Let us consider the field $$K = F_3[x]/\langle x^3-x-1\rangle$$ If $\theta$ is the image of $x$ in $K$, then $\theta$ is a root of $x^3-x-1$. respectively, as are $(\theta + a)$ for all a ∈ $F_3$, hence, K1 contains each root of $x^3 − x − 1$.
What I do not understand is what $\theta$ represents and why $(\theta+a)$ is also a zero.
On
Let $I=\langle x^3-x-1\rangle$; then you can consider $K=F_3[x]$, which is a field due to irreducibility of $x^3-x-1$. Consider the canonical map $\pi\colon F_3[x]\to K$, and set $\theta=\pi(x)=x+I$.

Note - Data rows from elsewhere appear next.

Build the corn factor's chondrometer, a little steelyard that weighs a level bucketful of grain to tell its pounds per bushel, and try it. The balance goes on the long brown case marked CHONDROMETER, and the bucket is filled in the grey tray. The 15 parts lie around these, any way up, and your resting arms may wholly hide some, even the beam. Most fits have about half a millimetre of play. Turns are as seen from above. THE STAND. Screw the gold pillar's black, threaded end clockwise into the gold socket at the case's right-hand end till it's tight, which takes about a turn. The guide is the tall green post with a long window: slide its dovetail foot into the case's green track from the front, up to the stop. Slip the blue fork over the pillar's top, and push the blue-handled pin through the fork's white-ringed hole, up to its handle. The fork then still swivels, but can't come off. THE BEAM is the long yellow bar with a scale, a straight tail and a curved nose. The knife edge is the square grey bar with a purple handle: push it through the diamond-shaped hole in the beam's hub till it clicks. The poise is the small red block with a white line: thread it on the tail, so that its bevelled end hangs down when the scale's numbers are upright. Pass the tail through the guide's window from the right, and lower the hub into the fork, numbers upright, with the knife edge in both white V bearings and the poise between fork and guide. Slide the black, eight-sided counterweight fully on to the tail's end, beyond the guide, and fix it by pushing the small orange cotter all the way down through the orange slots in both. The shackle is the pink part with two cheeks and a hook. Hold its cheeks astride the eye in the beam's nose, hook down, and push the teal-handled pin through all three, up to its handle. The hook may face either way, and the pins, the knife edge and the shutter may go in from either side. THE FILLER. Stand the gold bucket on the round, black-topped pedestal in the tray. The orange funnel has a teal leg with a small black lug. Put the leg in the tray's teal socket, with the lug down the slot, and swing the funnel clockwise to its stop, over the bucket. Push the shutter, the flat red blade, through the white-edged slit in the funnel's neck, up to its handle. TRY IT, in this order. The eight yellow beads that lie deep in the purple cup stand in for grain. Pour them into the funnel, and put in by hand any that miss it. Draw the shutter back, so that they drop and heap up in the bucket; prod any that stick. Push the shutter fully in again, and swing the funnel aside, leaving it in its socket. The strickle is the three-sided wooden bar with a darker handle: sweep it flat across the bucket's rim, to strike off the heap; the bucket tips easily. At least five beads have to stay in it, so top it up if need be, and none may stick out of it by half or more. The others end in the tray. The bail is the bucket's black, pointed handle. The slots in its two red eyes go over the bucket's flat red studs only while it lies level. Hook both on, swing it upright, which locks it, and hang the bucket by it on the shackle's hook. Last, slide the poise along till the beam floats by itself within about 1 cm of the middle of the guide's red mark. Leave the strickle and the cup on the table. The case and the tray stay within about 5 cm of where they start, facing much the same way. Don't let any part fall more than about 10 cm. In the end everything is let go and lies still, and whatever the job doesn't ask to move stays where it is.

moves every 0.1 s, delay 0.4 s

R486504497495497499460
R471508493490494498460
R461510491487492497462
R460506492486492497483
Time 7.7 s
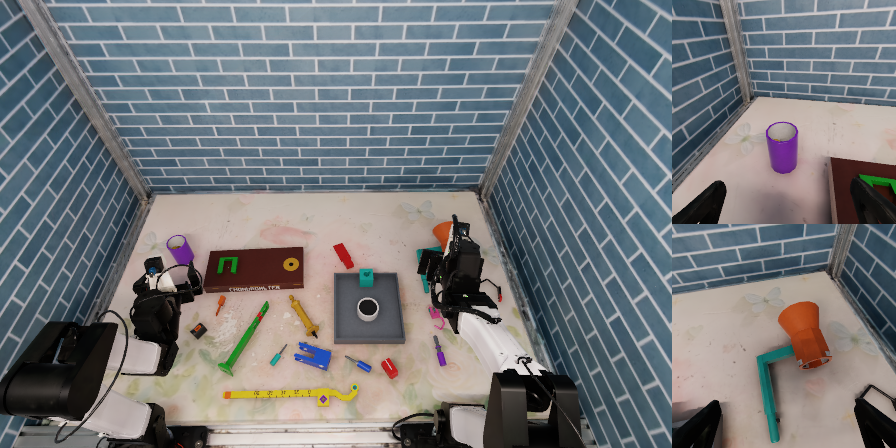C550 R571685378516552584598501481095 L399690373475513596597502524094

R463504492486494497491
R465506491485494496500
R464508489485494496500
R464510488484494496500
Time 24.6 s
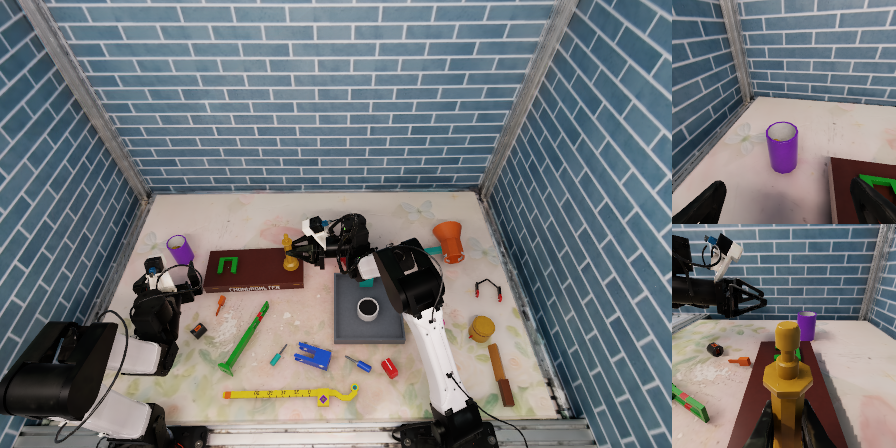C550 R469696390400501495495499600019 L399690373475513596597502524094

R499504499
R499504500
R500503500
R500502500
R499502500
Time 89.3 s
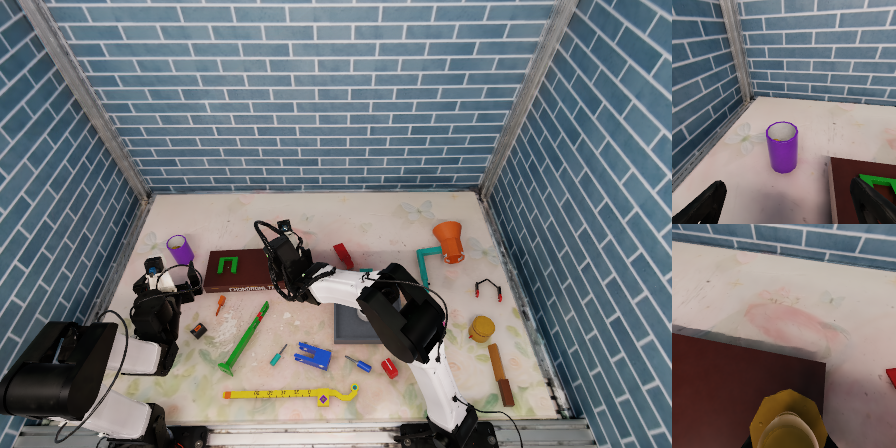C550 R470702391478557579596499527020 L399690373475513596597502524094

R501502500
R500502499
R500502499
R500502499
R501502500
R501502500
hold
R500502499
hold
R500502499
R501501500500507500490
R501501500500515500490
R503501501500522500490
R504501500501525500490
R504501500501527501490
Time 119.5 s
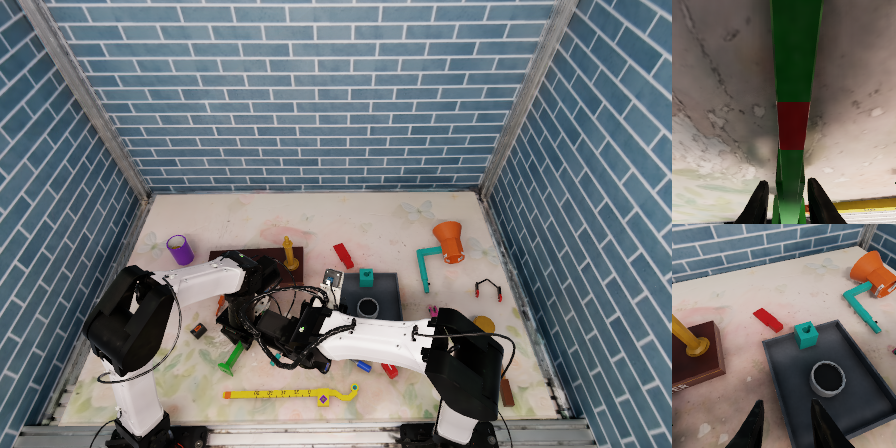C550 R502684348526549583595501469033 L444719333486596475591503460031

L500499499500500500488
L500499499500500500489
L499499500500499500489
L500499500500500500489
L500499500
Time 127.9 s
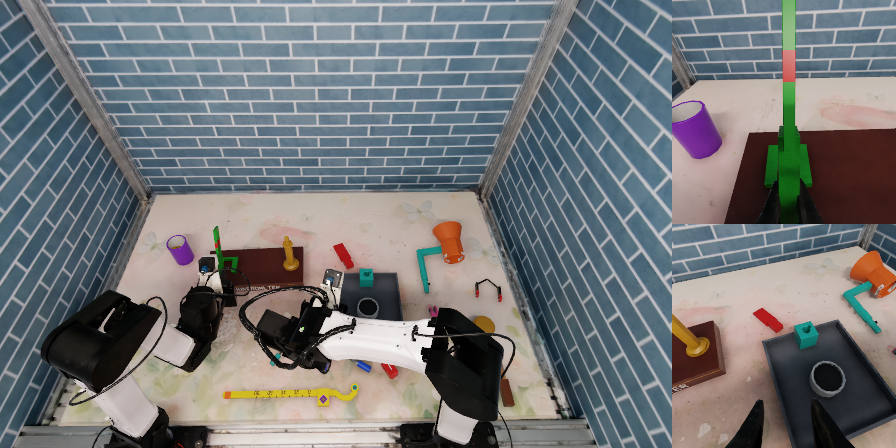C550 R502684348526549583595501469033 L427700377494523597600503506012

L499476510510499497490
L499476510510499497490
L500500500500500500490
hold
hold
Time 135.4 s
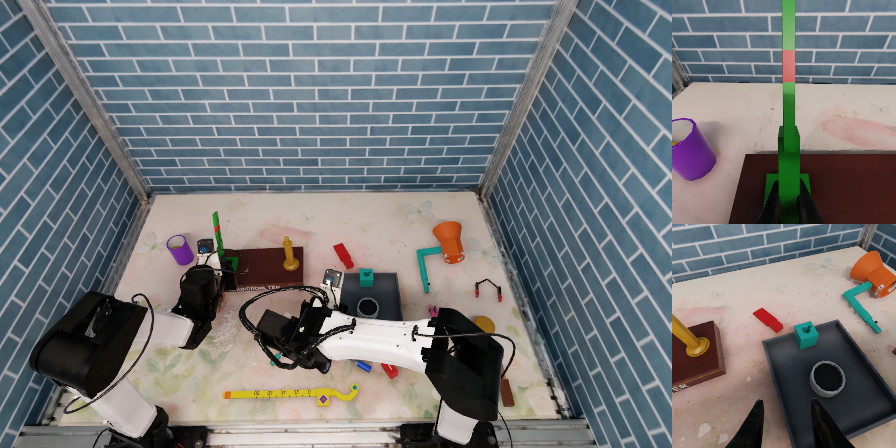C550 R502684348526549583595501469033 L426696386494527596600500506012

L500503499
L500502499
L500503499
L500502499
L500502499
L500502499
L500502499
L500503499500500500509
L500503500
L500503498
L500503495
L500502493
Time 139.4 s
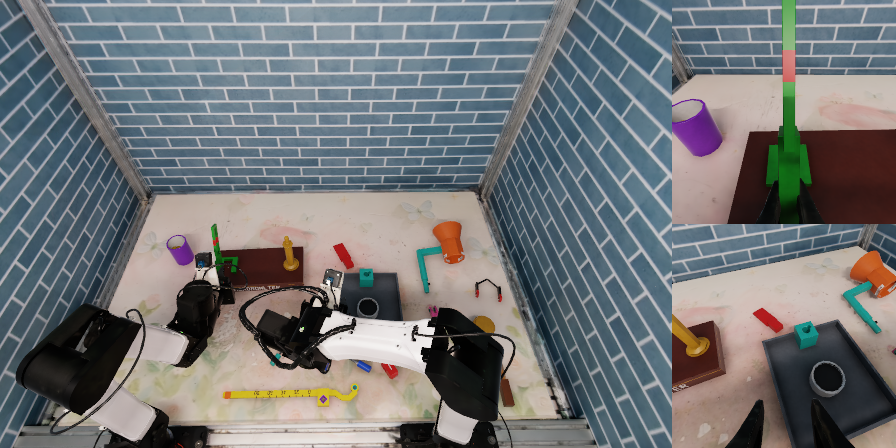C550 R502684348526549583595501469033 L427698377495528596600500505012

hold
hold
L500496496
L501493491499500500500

Then $\theta^3-\theta-(1+I)=(x+I)^3-(x+I)-(1+I)=(x^3-x-1)+I=0+I$.
Now forget that $K$ is actually a quotient ring and identify $a+I$ with $a$ (for $a\in F_3$), which is possible because the restriction of $\pi$ to $F_3$ is injective. Then we have, in $K$, $\theta^3-\theta-1=0$.
Therefore $K$ is an extension field of $F_3$ and $\theta$ is a root of $x^3-x-1\in K[x]$.
What happens to $\theta+a$? Well $$ (\theta+a)^3=\theta^3+a^3 $$ due to the field having characteristic $3$; also $a^3=a$ for $a\in F_3$. Hence $$ (\theta+a)^3-(\theta+a)-1=\theta^3+a^3-\theta-a-1=\theta^3-\theta-1=0 $$ Hence $\theta$, $\theta+1$ and $\theta+2$ are distinct roots of $x^3-x-1$ in $K$ and so $$ x^3-x-1=(x-\theta)(x-\theta-1)(x-\theta-2) $$ in $K[x]$.
This results from the particular form of the polynomials, and the Frobenius morphism: $$(x+1)^3-(x+1)-1=x^3+1^3-x-1-1=x^3-x-1,$$ so if it is $0$ for $x=a$, it is also $0$ for $x=a+1$, and similarly for the other polynomial.